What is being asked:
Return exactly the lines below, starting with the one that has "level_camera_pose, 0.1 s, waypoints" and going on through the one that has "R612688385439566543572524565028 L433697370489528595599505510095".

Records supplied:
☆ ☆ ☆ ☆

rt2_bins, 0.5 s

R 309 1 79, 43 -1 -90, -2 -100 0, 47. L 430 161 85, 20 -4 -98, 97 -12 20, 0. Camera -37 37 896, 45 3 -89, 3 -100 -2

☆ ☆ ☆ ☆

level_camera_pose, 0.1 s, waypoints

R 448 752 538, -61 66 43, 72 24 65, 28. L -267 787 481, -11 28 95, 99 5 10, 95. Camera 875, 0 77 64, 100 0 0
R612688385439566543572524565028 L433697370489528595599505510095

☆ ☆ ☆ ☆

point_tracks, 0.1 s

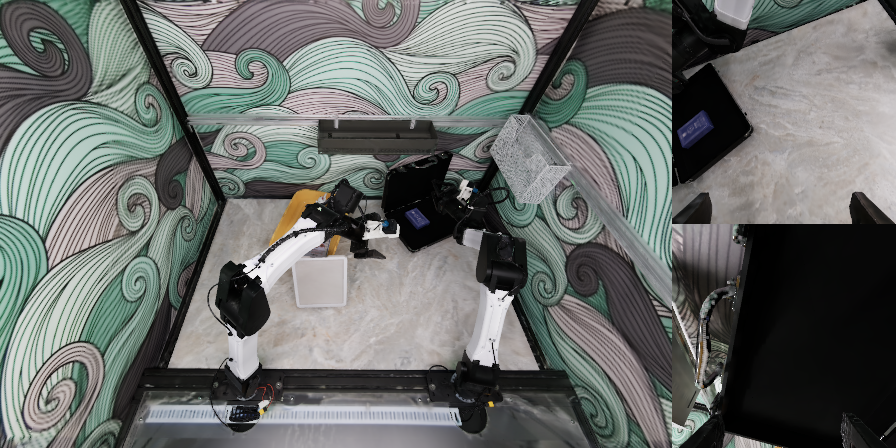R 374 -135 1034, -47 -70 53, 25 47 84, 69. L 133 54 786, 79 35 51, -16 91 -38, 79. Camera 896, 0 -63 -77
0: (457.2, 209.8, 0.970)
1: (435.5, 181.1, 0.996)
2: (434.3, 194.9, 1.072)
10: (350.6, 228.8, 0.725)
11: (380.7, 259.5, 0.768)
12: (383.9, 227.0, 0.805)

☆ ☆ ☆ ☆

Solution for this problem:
level_camera_pose, 0.1 s, waypoints

R 448 752 538, -61 66 43, 72 24 65, 28. L -267 787 481, -11 28 95, 99 5 10, 95. Camera 875, 0 77 64, 100 0 0
R612688385439566543572524565028 L433697370489528595599505510095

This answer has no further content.